Compared to this, parallel processing is a device in terms of software. When learning an image, only the path to the image is written in the teacher data. Therefore, it is necessary to read the images at the time of learning, but if you do this in order from the top ..., the slow learning will be even slower, so the images in the mini-batch (a group of data to be trained at once) are parallel. It is necessary to devise such as reading with. Since multiprocessing is available in Python and ʻasyncio` is available from 3, parallelize where it can be parallelized using these modules.

Surveillance

During learning, you need to see if you are learning properly. Record the error and accuracy for each fixed amount of learning (1 batch / epoch, etc.). It is also important to save the model along the way. If you just output to the console, nothing will be left in the event of a disconnection or a lightning strike, so it is recommended to record the log file, model file, etc. in a form that remains on the disk anyway. ..

Chainer's example can be used as a reference for implementing a specific learning script.

chainer/examples/imagenet/train_imagenet.py

Since Python has become easier to write async / await from 3, I think that multiprocessing will be a little easier to write if you use Python3. I used Python3 for the tool I made this time (but there is no logging yet ...).

mlimages/mlimages/training.py/generate_batches

This completes the explanation of all the points. Finally, I will put a script that summarizes data collection, teacher data creation, and learning using it as a reference. AlexNet is used for the model as usual.
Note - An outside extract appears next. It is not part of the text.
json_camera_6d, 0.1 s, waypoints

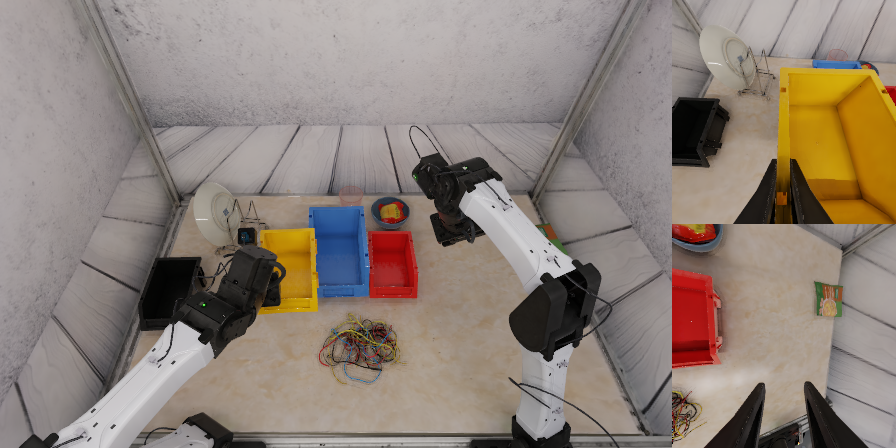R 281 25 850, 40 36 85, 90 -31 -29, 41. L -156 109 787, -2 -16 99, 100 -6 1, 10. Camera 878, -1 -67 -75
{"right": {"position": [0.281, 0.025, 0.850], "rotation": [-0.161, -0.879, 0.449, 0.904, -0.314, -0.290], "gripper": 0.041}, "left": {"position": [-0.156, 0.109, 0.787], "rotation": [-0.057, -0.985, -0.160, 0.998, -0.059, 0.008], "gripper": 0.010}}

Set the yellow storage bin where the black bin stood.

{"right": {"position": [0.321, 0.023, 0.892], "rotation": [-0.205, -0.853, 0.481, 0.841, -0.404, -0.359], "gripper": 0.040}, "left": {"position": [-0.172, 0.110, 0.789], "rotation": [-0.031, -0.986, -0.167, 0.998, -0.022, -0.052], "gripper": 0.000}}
mlimages/examples/chainer_alex.py

I hope it will be helpful when you actually learn. The accuracy of this script did not improve at all on the CPU even after 2 days, but when calculated on the GPU, it became 50-60% accuracy in a few hours. In the actual model, as in the example, the accuracy does not increase while looking at it, and there is no guarantee of it. I was keenly aware that the contribution of speed is still significant in brushing up based on a legitimate evaluation of the model.